Por isso, o estudo pede uma revisão dos algoritmos usados em sensoriamento remoto. Para as próximas análises, será preciso separar melhor as assinaturas ópticas de diatomáceas e cocolitóforos, seja com discriminação espectral mais fina, seja com monitoramento de campo integrado.

A “cartografia” do fitoplâncton precisa ser redesenhada - diatomáceas e cocolitóforos mais ao sul

A expedição ainda traz uma segunda conclusão, tão sensível quanto a primeira: embora diatomáceas dominem claramente, cocolitóforos aparecem, sim, mais ao sul do que se supunha. A regra antiga - “ao sul da Grande Faixa de Calcita não há algas calcificadoras” - não se sustenta mais.

Ao que tudo indica, os redemoinhos descritos ajudam pequenas populações a persistir mesmo em condições de temperatura e nutrientes que, em tese, seriam desfavoráveis. Isso abre uma questão central: até que ponto esses microrganismos conseguem se adaptar à medida que os oceanos continuam aquecendo e mudando com as alterações climáticas?

A resposta importa porque diferentes grupos de fitoplâncton afetam o ciclo do carbono de maneiras distintas:

Grupo de organismos Material da “concha” Efeito no transporte de carbono
Cocolitóforos Carbonato de cálcio (calcário) Afundamento mais lento, fixação de CO₂ a longo prazo em sedimentos calcários
Diatomáceas Dióxido de silício (esqueleto silicoso) Transporte mais rápido de carbono orgânico para águas profundas

Se a proporção entre esses grupos se altera por mudanças de correntes, aquecimento ou redistribuição de nutrientes, também muda quanto carbono permanece no oceano, onde fica e por quanto tempo. Modelos climáticos precisam capturar essas sutilezas para oferecer projeções robustas.

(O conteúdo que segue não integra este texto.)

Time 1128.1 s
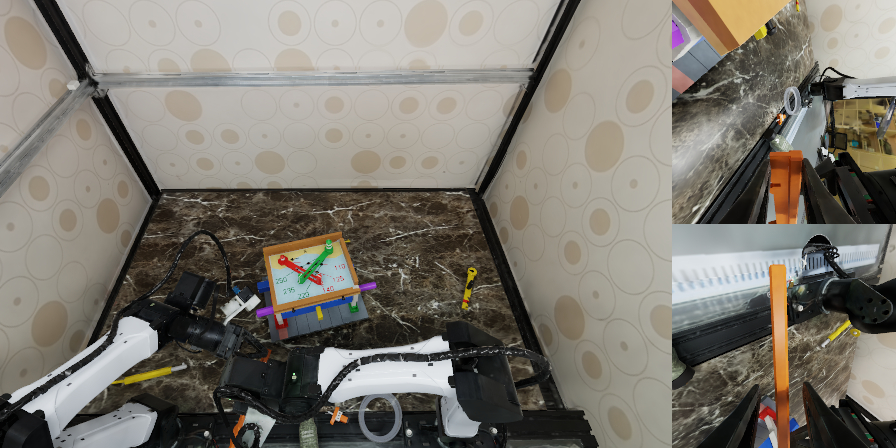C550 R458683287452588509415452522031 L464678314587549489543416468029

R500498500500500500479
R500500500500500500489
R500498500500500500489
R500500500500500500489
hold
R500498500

O que satélites mostram - e onde param

O estudo deixa claro o risco de depender apenas do sensoriamento remoto. Satélites fornecem dados globais essenciais, mas se limitam à camada superficial muito fina do oceano. Abaixo dela, podem existir estruturas capazes de inverter completamente uma leitura que, à primeira vista, parece óbvia.

Em termos práticos, o monitoramento de longo prazo tende a depender ainda mais de uma combinação: séries contínuas e globais de satélites, complementadas por expedições pontuais - caras, difíceis, mas indispensáveis. Só assim é possível detectar peculiaridades regionais que, de outro modo, poderiam ser tratadas como simples “ruído” estatístico.

Por que isso também importa na vida em terra

Fitoplâncton pode soar como assunto de nicho, mas influencia diretamente o cotidiano. Esses organismos microscópicos produzem uma parcela expressiva do oxigênio da atmosfera e sustentam a base das cadeias alimentares marinhas - de pequenos crustáceos a peixes e baleias.

Ao mesmo tempo, funcionam como um regulador climático de escala planetária: capturam CO₂, transformam-no em biomassa e, em parte, o levam para o fundo do mar. Quando a composição de espécies ou a distribuição geográfica muda, mudam também o alimento disponível para a vida marinha e a estabilidade do sistema climático.

Um exemplo concreto: se diatomáceas dominam uma área e afundam rapidamente, redes alimentares nas camadas superiores podem perder densidade. Em paralelo, muda o lugar do oceano onde o carbono vai parar no longo prazo. Para planejar estoques pesqueiros, áreas marinhas protegidas e estratégias climáticas com coerência, é necessário entender esses mecanismos.

A trilha turquesa no Oceano Antártico também serve de lembrete: mesmo um “prestador de serviços” climático tão estudado quanto o oceano ainda guarda surpresas. Quem quiser inferir a vida no mar pela cor observada do espaço terá de olhar com mais precisão - e, com mais frequência, voltar ao campo para conferir o que os sensores em órbita estão realmente captando.